OPINION: Spring fever starts to set in, and yes, I know better
March 8th, 2013 | Carey Restino
It's really warm outside. Today, the ice was coming off my house in huge, shaking slabs that made the dogs leap up from mid dream and bark at the ceiling. We've lost a foot of snow. I've been watching it sink down the sides of my greenhouse, teasing me. "Come out and play," it says. "Winter is over."
I know better than to be seduced by this idea. It's March. Not April or safer yet May. Winter will come back. The temperature will drop, it will snow, I will scrape the windshield again and again. I will shovel. It's not over. Except this little part of me, a tiny spot that moans about how hard last winter was with all its crazy snowstorms and how really we deserve an early spring, and after all, it's been such an easy winter, maybe it will just stay warm, and...

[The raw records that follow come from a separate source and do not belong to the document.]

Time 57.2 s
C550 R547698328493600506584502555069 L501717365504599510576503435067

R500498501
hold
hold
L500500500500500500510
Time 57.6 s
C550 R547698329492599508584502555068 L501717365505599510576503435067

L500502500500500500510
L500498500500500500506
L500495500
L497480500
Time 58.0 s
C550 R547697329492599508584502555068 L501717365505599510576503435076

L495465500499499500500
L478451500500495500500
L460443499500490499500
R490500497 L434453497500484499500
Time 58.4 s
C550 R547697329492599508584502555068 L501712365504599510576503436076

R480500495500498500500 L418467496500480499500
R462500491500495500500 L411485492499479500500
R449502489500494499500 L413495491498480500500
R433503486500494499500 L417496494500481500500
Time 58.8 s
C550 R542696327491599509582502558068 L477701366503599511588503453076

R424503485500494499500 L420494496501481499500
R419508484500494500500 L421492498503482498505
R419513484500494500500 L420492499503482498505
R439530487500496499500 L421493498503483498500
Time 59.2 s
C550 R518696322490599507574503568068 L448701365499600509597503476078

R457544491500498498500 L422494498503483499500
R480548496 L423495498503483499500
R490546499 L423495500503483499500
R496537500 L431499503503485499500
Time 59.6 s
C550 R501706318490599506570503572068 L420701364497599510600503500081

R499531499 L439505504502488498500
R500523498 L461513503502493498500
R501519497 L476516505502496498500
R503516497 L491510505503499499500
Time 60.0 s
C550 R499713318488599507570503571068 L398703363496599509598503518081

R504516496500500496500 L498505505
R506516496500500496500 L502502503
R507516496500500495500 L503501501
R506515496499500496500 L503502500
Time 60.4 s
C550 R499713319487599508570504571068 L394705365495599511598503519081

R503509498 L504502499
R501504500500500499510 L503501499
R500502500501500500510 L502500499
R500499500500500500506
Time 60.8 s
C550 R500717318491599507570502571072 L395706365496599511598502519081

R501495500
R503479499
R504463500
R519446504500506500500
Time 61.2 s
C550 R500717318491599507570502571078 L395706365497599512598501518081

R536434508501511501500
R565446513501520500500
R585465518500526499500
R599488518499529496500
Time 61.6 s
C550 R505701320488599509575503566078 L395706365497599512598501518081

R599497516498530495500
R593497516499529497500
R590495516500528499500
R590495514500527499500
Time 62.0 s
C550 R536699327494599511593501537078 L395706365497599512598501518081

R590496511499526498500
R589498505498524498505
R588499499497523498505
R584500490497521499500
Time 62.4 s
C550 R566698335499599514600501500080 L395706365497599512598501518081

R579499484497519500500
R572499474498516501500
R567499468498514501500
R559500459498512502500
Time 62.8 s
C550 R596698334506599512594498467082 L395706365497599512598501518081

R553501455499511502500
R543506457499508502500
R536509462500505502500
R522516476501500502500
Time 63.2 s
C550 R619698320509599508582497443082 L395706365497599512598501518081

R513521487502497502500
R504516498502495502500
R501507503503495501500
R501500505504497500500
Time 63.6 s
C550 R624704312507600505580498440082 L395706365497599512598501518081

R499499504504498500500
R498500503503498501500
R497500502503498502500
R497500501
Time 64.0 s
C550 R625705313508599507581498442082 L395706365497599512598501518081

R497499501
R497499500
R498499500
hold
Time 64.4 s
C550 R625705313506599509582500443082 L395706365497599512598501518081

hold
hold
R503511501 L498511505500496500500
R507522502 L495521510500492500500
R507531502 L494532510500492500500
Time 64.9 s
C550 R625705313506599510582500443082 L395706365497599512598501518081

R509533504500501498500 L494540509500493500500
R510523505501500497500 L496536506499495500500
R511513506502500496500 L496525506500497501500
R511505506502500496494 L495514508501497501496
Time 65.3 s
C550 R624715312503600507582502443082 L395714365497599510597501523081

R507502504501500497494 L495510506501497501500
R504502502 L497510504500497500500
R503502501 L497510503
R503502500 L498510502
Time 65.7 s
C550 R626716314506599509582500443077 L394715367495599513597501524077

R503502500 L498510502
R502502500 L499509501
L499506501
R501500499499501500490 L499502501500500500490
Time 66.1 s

I know, it's crazy. But the real reason I want it to stay warm isn't because of the shoveling or the scraping. It's because I'm ready to garden. I actually started already, weeks ago, planting starts for my greenhouse. I'm trying to push the envelope - as far as possible, maybe even a month more than what we usually get in these parts. This weekend, I'm going to plant corn starts. Last year, I planted 40 feet of corn - which I figured out this morning as I was laying in bed listening to the water drip, amounts to about 100 baby corn plants. Say goodbye, dining room table. I'll see you in May.
I've already taken over the entryway with a glowing pile of tomato plants and peppers. They are taking off like tomatoes will, spreading their leafy greenery and screaming to be transplanted into bigger containers.
This march of green through my house has become a sign of the changing season, as predictable as the sun's expanding rays. This morning, as the kids ate breakfast, the sky was already light. We get up really early, so the light was a wonderful site. It's so much easier to drag floppy children out of bed when there is something visible in the sky.
I've been in Alaska for most of my adult life, and the coming of the light still surprises me. I don't expect it, and then, one day, the days are long enough to actually make a dent in my to-do lists. Sleep becomes less important. I find myself smiling a bit more. It's like holding your breath for months and then finally exhaling. Then, of course, comes the mania of summer and its endless activity, but that's later. For now, it's bliss.
When I was a child, spring meant one thing and one thing only - mud season. We lived at the end of a long dirt road, a road that did not have gravel on top of it. Each fall, the frost would work its way deep into the dirt, and every spring, the melting soil would create a quagmire where our road once was. For about a month, we would walk in and out, leaving our car out where the gravel started. Supplies had to be bought and brought in before breakup or you would suffer through a two-mile slog with a sack of flour on your back.
I'm pretty sure my parents didn't love mud season, but we kids thought it was pretty cool. Who doesn't love going for a walk down a road filled with caved in caverns where frost melted away. Each step was an adventure, sometimes ending with a boot rescue mission and more often than not with a lot more laundry than usual. This mandated time outside each day was bliss for me at this time of year, when light and sun start to call loudly.
Maybe that's why it's really hard to stay inside when the weather starts to change. When I bought my house, I insisted on no driveway or strange road access, learning from my childhood. But even though mud season now means little more than stocking up on wiper fluid, I find excuses constantly to go out and walk to the mailbox, or chip away at the ice that covers my boardwalk. I know it might not last consistently. I've even seen years when we got more snow in March than any other month, it seemed. But I'm going to remain optimistic for the time being. As soon as this paper is done, I'm going to go out and sprinkle coffee grounds on the snow on the garden and get that white stuff melting. It may be a futile effort, but it feels so good, it's worth it. And maybe that good feeling will carry me through when it starts snowing again.